Formation of Chlorinated Organic Compounds from Cl Atom-Initiated Reactions of Aromatics and Their Detection in Suburban Shanghai

Chuang Li, Lei Yao, Yuwei Wang, Mingliang Fang, Xiaojia Chen, Lihong Wang, Yueyang Li, Gan Yang, and Lin Wang

Abstract. Chlorine (Cl) atoms generated from the photolysis of atmospheric reactive chlorine species can rapidly react with various volatile organic compounds (VOCs), forming chlorine- and non-chlorine-containing low-volatile oxygenated organic molecules. Yet, the formation mechanisms of chlorine-containing oxygenated organic molecules (Cl-OOMs) from reactions of Cl atoms with aromatics in the presence and absence of NO_x are not fully understood.
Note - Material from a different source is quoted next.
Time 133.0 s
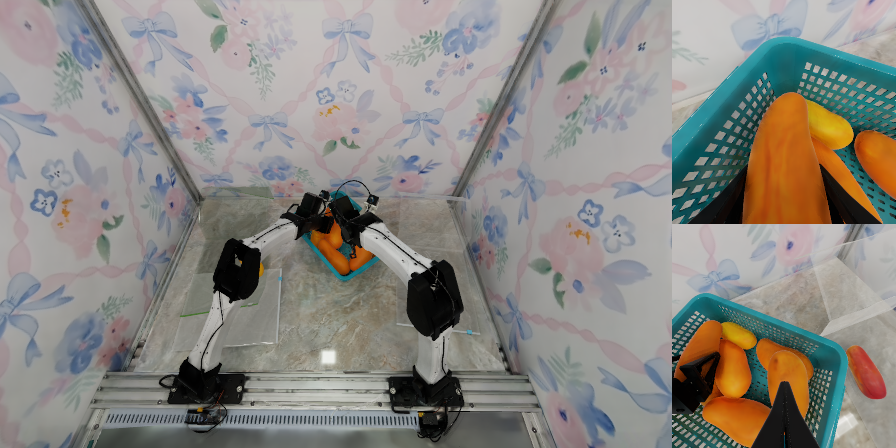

Here, we investigated Cl-OOMs formation from Cl-initiated reactions of three typical aromatics (i.e., toluene, m-xylene, and 1,2,4-trimethylbenzene (1,2,4-TMB)) in the laboratory and searched for ambient gaseous Cl-OOMs in suburban Shanghai. From our laboratory experiments, 19 Cl-containing peroxyl radicals and a series of Cl-OOMs originating from the Cl-addition-initiated reaction were detected, which provides direct evidence that the Cl-addition-initiated reaction is a non-negligible pathway. In addition, a total of 51 gaseous Cl-OOMs were identified during the winter in suburban Shanghai, 38 of which were also observed in laboratory experiments, hinting that Cl-initiated oxidation of aromatics could serve as a source of Cl-OOMs in an anthropogenically influenced atmosphere. Toxicity evaluation of these Cl-OOMs shows potential adverse health effects. These findings demonstrate that Cl-OOMs can be efficiently formed via the Cl-addition pathway in the reactions between aromatics and Cl atoms and some of these Cl-OOMs could be toxic.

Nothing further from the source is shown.